- Born: James Rodman Barrat 1960 (age 65–66) United States
- Occupations: Documentary filmmaker, author, speaker
- Years active: 1980s–present
- Known for: Our Final Invention: Artificial Intelligence and the End of the Human Era; documentary filmmaking
- Notable work: Our Final Invention; The Intelligence Explosion: When AI Beats Humans at Everything; Rise of the Black Pharaohs; The Gospel of Judas; Herod's Lost Tomb

= James Barrat =

American documentary filmmaker, speaker, and author

James Rodman Barrat (born 1960) is an American documentary filmmaker, speaker, and author of the nonfiction book Our Final Invention: Artificial Intelligence and the End of the Human Era.

==Career==
Barrat’s career began as a writer. He had two stage plays produced while in his 20s. His first broadcast job was documentary scriptwriting for National Geographic Television.

He now writes, directs, and produces documentary film.

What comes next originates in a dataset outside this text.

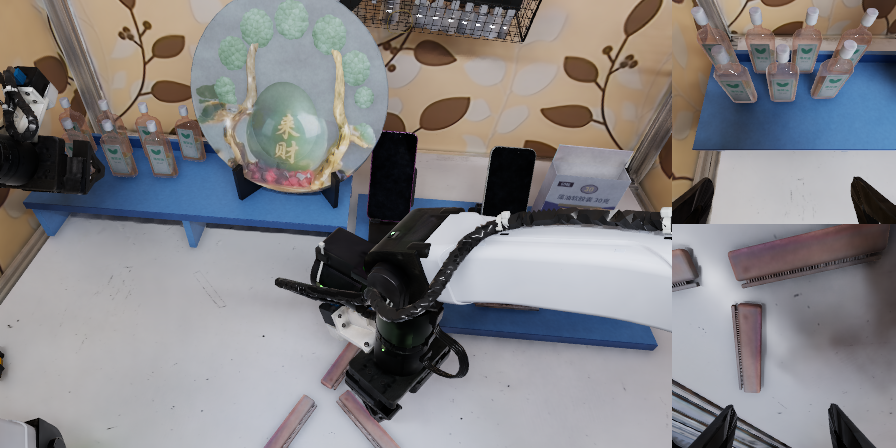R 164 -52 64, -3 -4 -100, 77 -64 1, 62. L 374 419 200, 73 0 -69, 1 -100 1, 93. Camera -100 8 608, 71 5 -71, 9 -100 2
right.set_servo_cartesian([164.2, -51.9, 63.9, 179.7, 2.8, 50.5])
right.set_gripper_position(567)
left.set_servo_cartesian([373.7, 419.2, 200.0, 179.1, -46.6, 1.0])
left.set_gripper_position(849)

Broadcasters have included the National Geographic Channel, PBS NOVA, the BBC, the Discovery Channel, the History Channel, Animal Planet, the Travel Channel, and The Learning Channel. Barrat has created dozens of documentaries and worked in over 70 countries.

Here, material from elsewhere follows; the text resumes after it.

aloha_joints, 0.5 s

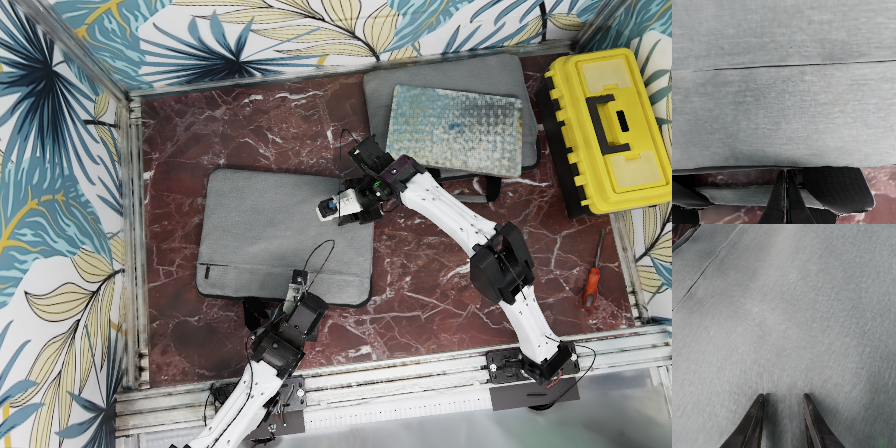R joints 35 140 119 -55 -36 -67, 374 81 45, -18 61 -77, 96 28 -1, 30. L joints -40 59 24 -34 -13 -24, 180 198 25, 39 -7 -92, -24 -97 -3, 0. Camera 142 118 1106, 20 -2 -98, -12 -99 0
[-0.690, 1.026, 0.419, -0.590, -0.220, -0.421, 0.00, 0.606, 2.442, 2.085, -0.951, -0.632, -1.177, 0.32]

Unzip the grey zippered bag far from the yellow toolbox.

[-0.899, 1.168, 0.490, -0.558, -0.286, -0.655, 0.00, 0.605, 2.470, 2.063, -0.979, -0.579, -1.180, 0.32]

Among his films, Barrat wrote, produced, and directed the 2014 National Geographic film ‘’Rise of the Black Pharaohs’’. Barrat also is the producer of the 2015 documentary Rise: The Promise of My Brother's Keeper airing in June 2015 on the Discovery Channel and OWN.

In 2010, Barrat was the producer and director for the PBS NOVA documentary "Extreme Cave Diving." The filmmaker cowrote, directed, and produced the documentary special The Gospel of Judas, which aired in 2006 with high ratings for the National Geographic Channel.

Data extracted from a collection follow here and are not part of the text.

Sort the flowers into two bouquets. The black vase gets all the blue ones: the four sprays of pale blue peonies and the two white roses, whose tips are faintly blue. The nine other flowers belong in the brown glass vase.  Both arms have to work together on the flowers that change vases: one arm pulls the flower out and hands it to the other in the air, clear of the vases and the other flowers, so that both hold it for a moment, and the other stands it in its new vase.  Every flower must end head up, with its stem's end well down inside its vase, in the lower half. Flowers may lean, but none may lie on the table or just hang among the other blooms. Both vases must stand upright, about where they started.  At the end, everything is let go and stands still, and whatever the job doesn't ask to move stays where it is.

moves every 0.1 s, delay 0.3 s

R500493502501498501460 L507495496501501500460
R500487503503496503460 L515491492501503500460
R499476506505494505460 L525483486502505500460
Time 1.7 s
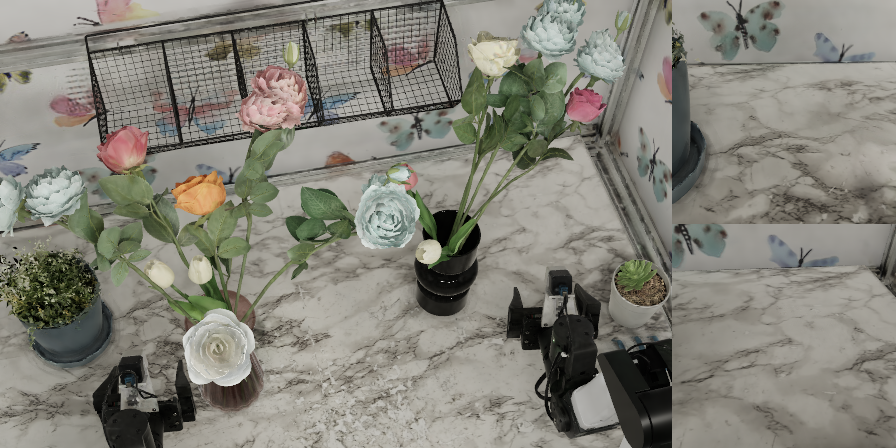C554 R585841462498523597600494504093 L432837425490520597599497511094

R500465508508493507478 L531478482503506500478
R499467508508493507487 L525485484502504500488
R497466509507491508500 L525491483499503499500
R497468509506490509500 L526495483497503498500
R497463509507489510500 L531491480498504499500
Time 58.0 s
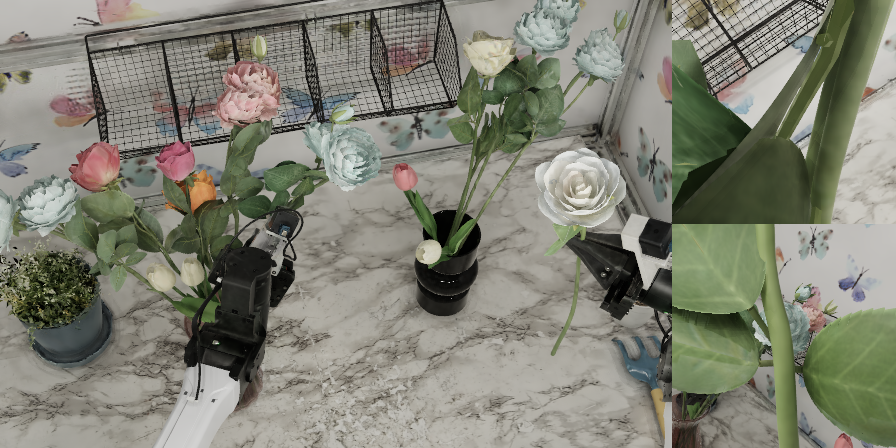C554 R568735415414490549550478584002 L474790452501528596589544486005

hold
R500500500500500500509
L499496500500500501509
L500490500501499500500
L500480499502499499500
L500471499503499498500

Barrat cowrote and produced the 2008 National Geographic Television documentary special Herod's Lost Tomb He also directed and produced the National Geographic documentaries Lost Treasures of Afghanistan and Secrets of Jerusalem's Holiest Sites. He is interviewed in the 2018 documentary on artificial intelligence Do You Trust This Computer?

St. Martin's Press released Barrat's book The Intelligence Explosion: When AI Beats Humans at Everything on September 2, 2025.

==Book reception==
Barrat began writing Our Final Invention in 2010. It was published in 2013.

In 2014, Time magazine identified Barrat as one of the "5 Very Smart People Who Think Artificial Intelligence Could Bring the Apocalypse". Barrat's book was named one of eight "Definitive Tech Books of 2013" by The Huffington Post. He has been interviewed about artificial intelligence by CNN News and the BBC World Service Business Daily.

==Personal life==
Barrat is married and has two children. He is a 1983 graduate of Davidson College with a B.A. in philosophy.